Yaoping Ruan and Vivek Pai
Department of Computer Science
Princeton University
{yruan,vivek}@cs.princeton.edu
For operating system intensive applications, the ability of designers
to understand system call performance behavior is essential to
achieving high performance. Conventional performance tools, such as
monitoring tools and profilers, collect and present their information
off-line or via out-of-band channels. We believe that making this
information first-class and exposing it to applications via
in-band channels on a per-call basis presents opportunities for
performance analysis and tuning not available via other mechanisms.
Furthermore, our approach provides direct feedback to applications on
time spent in the kernel, resource contention, and time spent blocked,
allowing them to immediately observe how their actions affect kernel
behavior.
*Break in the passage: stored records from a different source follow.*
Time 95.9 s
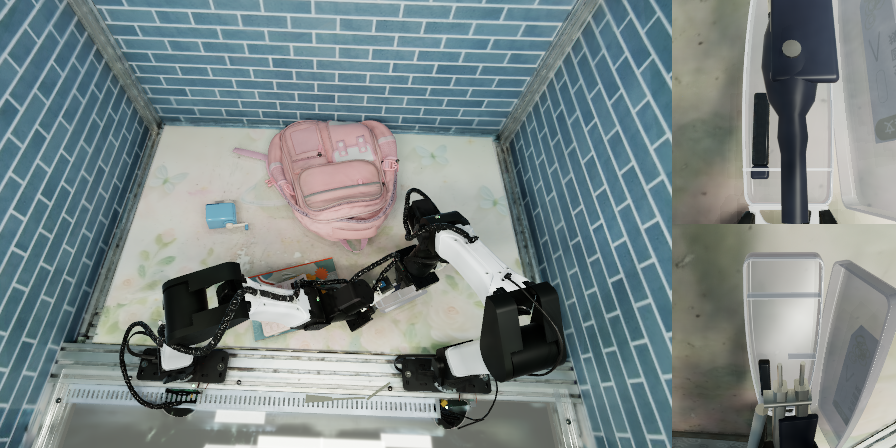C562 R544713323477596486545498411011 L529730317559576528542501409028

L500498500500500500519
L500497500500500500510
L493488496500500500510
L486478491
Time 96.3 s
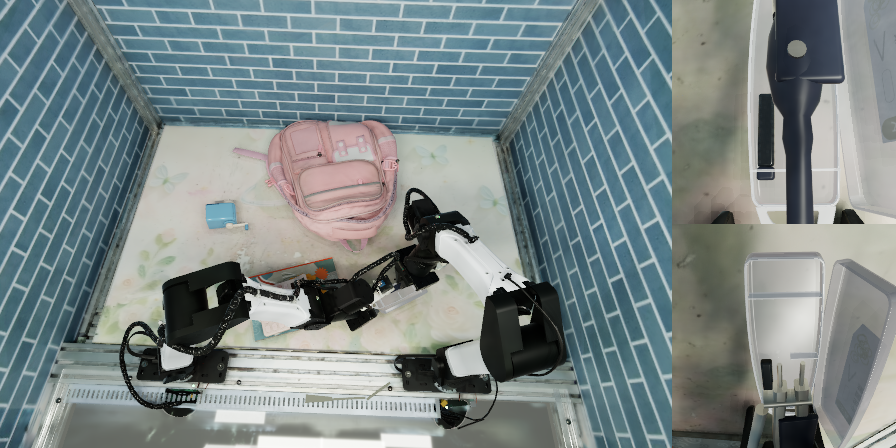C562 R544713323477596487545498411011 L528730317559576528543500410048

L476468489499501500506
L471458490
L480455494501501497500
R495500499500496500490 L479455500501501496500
Not only does this approach provide greater
transparency into the workings of the kernel, but it also allows
applications to control how performance information is collected,
filtered, and correlated with application-level events.
To demonstrate the power of this approach, we show that our implementation, DeBox, obtains precise information about OS behavior at low cost, and that it can be used in debugging and tuning application performance on complex workloads. In particular, we focus on the industry-standard SpecWeb99 benchmark running on the Flash Web Server. Using DeBox, we are able to diagnose a series of problematic interactions between the server and the OS. Addressing these issues as well as other optimization opportunities generates an overall factor of four improvement in our SpecWeb99 score, throughput gains on other benchmarks, and latency reductions ranging from a factor of 4 to 47.